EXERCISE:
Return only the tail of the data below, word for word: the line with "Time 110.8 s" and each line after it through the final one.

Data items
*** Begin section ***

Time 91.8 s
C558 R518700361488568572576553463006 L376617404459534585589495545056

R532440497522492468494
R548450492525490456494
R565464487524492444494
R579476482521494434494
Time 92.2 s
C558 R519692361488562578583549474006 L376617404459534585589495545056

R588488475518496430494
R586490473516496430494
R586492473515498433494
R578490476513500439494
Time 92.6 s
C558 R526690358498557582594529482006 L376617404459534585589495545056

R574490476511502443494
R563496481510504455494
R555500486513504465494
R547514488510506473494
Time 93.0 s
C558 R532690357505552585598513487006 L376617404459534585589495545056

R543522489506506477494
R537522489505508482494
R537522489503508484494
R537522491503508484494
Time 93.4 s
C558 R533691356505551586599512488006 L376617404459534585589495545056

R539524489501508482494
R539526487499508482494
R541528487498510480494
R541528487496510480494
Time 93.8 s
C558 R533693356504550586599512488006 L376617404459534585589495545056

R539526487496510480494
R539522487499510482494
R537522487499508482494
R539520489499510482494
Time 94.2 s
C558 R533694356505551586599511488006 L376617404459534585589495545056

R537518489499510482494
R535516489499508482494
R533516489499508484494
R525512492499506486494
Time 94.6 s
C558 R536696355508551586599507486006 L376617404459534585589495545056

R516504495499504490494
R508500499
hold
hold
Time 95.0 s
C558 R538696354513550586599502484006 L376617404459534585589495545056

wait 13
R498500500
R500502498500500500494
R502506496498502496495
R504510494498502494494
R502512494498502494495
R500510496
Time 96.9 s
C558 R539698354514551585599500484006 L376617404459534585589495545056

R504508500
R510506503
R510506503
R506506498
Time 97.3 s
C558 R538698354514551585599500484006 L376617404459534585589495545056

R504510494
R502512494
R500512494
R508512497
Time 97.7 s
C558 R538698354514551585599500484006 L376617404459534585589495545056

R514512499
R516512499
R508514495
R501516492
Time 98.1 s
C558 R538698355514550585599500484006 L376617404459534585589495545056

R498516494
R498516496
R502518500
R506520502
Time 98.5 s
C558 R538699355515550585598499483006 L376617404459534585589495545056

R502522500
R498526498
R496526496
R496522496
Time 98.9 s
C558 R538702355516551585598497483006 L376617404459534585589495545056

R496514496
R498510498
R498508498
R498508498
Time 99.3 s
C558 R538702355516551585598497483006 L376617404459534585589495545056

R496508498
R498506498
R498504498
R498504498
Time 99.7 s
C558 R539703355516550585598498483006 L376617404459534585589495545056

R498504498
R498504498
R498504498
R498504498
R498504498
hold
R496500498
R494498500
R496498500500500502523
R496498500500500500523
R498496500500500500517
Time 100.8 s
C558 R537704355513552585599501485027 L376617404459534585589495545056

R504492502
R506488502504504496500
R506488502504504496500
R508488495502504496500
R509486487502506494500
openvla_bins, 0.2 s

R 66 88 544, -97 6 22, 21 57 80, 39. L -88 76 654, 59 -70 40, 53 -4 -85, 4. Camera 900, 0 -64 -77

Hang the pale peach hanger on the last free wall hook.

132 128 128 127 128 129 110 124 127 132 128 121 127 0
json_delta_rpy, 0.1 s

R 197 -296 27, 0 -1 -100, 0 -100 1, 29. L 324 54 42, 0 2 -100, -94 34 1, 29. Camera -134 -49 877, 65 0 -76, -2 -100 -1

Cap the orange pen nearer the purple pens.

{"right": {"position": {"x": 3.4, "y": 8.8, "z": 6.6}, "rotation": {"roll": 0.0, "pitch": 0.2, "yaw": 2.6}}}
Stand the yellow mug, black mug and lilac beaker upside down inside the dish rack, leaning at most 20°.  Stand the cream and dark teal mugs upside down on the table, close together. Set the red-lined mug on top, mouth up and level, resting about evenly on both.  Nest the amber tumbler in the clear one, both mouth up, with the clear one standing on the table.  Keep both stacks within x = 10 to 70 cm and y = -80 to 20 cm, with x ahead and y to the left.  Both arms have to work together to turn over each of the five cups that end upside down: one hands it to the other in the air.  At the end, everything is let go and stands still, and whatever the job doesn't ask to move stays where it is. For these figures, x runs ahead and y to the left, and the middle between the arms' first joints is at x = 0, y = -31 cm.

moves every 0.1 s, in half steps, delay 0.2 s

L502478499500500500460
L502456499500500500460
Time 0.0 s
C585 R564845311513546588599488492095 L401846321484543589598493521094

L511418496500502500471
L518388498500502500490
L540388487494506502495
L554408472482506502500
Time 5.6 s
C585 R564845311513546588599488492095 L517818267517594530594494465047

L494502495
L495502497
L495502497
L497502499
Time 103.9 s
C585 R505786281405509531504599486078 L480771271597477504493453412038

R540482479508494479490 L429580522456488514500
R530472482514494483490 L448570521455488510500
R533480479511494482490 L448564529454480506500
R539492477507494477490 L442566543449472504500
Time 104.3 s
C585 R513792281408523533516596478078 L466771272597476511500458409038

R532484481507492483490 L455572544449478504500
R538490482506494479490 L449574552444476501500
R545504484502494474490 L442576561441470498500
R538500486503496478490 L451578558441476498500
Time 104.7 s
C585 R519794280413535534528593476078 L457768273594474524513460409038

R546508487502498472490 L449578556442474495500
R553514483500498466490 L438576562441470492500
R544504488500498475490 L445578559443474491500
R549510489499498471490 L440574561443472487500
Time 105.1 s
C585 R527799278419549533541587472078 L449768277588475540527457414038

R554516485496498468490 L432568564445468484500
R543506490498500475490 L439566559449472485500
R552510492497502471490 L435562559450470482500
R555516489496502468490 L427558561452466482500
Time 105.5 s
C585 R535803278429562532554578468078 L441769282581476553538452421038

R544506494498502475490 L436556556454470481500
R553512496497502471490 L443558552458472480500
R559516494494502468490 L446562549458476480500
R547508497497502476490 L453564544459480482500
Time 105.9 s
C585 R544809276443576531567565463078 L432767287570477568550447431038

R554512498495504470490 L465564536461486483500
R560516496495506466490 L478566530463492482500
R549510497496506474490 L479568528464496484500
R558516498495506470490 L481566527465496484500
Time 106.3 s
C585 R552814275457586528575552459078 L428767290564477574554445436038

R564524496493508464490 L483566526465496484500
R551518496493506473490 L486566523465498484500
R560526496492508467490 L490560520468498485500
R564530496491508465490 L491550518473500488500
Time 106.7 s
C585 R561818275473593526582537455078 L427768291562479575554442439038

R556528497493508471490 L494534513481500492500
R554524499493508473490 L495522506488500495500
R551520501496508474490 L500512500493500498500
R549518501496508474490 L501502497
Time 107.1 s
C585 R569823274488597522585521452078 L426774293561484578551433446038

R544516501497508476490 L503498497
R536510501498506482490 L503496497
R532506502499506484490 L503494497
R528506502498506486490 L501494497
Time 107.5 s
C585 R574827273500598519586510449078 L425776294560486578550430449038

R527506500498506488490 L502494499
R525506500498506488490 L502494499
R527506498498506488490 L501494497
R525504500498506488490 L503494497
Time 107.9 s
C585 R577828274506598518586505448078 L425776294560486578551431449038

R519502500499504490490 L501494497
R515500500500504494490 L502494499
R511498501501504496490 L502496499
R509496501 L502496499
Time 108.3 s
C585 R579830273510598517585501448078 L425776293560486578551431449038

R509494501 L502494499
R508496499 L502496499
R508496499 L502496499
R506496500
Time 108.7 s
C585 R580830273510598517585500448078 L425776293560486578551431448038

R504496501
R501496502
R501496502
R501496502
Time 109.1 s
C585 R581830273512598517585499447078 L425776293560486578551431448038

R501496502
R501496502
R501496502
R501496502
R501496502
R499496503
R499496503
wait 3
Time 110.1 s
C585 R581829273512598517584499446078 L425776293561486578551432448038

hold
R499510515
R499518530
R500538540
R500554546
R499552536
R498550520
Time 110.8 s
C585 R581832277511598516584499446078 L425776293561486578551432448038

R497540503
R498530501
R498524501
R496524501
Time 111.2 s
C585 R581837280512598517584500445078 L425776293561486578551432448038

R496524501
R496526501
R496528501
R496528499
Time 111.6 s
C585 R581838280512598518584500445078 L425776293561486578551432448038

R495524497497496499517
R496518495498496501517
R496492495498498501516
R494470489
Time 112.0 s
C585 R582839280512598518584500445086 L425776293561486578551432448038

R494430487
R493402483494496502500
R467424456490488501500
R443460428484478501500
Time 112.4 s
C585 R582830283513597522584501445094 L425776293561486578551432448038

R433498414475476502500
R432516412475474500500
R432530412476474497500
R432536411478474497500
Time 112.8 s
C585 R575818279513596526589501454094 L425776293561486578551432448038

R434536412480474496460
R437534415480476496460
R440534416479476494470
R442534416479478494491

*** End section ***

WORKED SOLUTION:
Time 110.8 s
C585 R581832277511598516584499446078 L425776293561486578551432448038

R497540503
R498530501
R498524501
R496524501
Time 111.2 s
C585 R581837280512598517584500445078 L425776293561486578551432448038

R496524501
R496526501
R496528501
R496528499
Time 111.6 s
C585 R581838280512598518584500445078 L425776293561486578551432448038

R495524497497496499517
R496518495498496501517
R496492495498498501516
R494470489
Time 112.0 s
C585 R582839280512598518584500445086 L425776293561486578551432448038

R494430487
R493402483494496502500
R467424456490488501500
R443460428484478501500
Time 112.4 s
C585 R582830283513597522584501445094 L425776293561486578551432448038

R433498414475476502500
R432516412475474500500
R432530412476474497500
R432536411478474497500
Time 112.8 s
C585 R575818279513596526589501454094 L425776293561486578551432448038

R434536412480474496460
R437534415480476496460
R440534416479476494470
R442534416479478494491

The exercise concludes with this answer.